Amphetamine, Substance Use and Its Relationship to Depression, Anxiety, and Isolation Among Youth Living With HIV
In a series of three papers, drug use and correlates were examined in youth living with HIV (YLH). Amphetamine use, other HIV-related risk acts, T-cell counts, emotional distress, coping style, and symptoms of HIV were examined in 337 HIV+ youth aged 13 to 24 (20% female; 22% African American, 27% Anglo, 35% Latino) from four cities (LA, NY, San Francisco, and Miami). One third of youth were found to have engaged in amphetamine use in their lifetime, and 21% of youths reported current use (i.e. in the last three months). Compared to non-users, users initiated other drug use at younger ages, used more types of drugs, reported more emotional distress, and employed escape coping significantly more often. Substance use pervaded the lives of these YLH. Among this sample, males had used more drugs, more often, and for longer periods than females. However, there had been major reductions in use. Being male, having high emotional distress, and having fewer negative social supports were significantly associated with greater reductions in substance use. The longer an individual had been diagnosed seropositive tended to be associated with reductions in use (p=.06). Compared to non-users, users also had more sexual partners and more sexual encounters. While users and non-users do not differ on physical symptoms or whether they have been diagnosed with AIDS, users of amphetamines report significantly higher T-cell counts than non-users. Despite poor psychosocial functioning, amphetamine users were found to have higher T-cell counts than other YLH. The continued high-risk profile of transmission acts among users suggests that preventive interventions must target specific drugs used by YLH. As the number of youths infected with HIV rises, secondary prevention programs are needed to help youths living with HIV meet three goals:
1) increase self-care behaviors, medical adherence, and health-related interactions; 2) reduce transmission acts; and 3) enhance their quality of life.
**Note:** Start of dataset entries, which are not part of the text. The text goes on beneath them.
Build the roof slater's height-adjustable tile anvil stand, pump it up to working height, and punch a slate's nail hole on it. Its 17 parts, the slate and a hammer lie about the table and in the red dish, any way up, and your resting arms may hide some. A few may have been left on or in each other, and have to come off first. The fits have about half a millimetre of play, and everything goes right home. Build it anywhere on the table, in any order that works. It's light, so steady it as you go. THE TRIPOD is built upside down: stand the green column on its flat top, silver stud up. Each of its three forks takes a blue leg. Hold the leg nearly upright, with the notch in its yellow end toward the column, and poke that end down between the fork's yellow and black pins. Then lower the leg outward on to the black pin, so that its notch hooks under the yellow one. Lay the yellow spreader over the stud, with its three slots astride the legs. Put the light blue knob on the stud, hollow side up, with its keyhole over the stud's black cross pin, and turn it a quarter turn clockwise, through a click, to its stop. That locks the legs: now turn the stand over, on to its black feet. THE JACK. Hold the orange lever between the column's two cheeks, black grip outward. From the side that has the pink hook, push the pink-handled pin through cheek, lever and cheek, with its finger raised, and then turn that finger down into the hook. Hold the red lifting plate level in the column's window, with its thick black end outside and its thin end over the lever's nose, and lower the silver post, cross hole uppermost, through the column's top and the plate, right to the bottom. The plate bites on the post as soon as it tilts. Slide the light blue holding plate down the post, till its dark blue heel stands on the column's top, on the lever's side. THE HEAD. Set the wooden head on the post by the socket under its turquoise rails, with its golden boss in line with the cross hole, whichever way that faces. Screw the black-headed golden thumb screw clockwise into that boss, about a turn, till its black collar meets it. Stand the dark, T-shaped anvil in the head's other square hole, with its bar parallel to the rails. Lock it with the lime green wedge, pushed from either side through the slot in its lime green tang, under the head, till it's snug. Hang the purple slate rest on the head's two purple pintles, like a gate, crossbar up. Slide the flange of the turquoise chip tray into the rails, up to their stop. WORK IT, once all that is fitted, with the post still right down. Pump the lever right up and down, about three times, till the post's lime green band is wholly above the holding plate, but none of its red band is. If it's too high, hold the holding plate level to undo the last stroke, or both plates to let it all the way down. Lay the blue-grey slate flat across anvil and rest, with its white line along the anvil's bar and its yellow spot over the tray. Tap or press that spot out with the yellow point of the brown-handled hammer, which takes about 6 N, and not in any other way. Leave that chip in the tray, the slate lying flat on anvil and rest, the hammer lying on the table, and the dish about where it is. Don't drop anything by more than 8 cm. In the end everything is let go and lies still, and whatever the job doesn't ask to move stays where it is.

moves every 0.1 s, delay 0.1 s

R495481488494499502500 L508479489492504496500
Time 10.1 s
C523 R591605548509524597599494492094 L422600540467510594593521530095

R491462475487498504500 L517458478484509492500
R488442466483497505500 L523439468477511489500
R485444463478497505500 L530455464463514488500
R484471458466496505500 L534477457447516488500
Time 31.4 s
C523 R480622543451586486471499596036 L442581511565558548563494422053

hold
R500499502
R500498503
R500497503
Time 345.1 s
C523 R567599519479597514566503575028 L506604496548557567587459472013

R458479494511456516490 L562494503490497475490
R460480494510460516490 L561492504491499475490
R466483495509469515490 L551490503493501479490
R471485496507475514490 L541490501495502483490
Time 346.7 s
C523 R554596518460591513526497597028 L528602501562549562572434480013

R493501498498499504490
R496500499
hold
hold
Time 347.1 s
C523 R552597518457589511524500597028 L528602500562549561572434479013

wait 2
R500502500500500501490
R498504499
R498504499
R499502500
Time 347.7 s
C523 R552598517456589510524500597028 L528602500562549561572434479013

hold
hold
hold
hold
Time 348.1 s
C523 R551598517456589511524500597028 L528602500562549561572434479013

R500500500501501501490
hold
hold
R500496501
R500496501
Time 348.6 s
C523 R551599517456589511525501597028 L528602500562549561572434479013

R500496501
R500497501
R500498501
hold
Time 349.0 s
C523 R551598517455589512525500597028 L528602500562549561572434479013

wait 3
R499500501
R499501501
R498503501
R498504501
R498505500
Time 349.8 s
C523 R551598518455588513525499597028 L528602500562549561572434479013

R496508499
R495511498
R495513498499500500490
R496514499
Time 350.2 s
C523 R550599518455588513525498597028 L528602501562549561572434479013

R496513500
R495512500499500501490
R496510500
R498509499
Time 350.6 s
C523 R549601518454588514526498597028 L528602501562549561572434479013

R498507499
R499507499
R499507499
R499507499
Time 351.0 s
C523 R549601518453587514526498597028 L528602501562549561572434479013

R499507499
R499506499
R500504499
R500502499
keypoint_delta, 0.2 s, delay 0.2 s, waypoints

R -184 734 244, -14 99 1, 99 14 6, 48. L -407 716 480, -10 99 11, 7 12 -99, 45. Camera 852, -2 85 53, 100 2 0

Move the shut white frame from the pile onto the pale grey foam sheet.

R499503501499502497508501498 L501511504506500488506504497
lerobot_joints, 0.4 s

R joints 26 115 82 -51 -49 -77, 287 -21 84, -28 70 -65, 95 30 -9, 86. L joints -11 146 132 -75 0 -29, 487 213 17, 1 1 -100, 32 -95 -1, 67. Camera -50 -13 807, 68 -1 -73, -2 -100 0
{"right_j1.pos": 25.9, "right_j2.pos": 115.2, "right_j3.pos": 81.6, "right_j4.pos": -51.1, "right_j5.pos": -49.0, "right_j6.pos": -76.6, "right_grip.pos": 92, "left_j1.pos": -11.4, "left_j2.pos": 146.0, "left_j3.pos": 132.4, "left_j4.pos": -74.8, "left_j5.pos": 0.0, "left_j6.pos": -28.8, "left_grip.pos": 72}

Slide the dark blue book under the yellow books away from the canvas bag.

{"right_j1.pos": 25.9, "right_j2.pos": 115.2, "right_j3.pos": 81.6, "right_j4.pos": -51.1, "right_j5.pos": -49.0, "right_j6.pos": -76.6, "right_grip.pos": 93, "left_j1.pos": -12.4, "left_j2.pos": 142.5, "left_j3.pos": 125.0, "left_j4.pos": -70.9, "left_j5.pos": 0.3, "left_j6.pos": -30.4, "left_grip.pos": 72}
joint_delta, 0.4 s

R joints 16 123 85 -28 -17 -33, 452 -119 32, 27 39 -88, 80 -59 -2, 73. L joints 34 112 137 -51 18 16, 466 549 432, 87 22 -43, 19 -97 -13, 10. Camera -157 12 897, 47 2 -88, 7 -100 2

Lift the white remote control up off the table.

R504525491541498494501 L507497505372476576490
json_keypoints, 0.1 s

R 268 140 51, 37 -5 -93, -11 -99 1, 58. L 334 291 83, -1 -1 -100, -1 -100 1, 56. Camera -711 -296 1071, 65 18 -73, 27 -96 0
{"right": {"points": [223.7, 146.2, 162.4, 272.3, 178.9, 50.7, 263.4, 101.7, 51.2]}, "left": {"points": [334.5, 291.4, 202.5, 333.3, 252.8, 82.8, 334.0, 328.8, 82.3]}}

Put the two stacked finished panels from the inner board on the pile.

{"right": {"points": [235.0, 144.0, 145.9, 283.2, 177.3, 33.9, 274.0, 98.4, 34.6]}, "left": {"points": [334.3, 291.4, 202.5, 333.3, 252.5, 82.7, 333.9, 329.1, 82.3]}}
Based on modifications of the social action model, a small group intervention was developed and tested in this population. Rotheram-Borus, M.J., Mann, T., and Chabon, B. Amphetamine Use Among Youths Living with HIV. AIDS Education and Prevention, In Press; Rotheram-Borus, M.J., Murphy, D.A., Swendeman, D., Chao, B., Chabon, B., Zhou, S., and Birnbaum, J. Substance Use and its Relationship to Depression, Anxiety, and Isolation Among Youth Living with HIV. International Journal of Behavioral Medicine, In Press; Rotheram-Borus, M.J., and Miller, S. Secondary Prevention for Youths Living with HIV. AIDS Care, 10(1), pp. 17-34. 1998.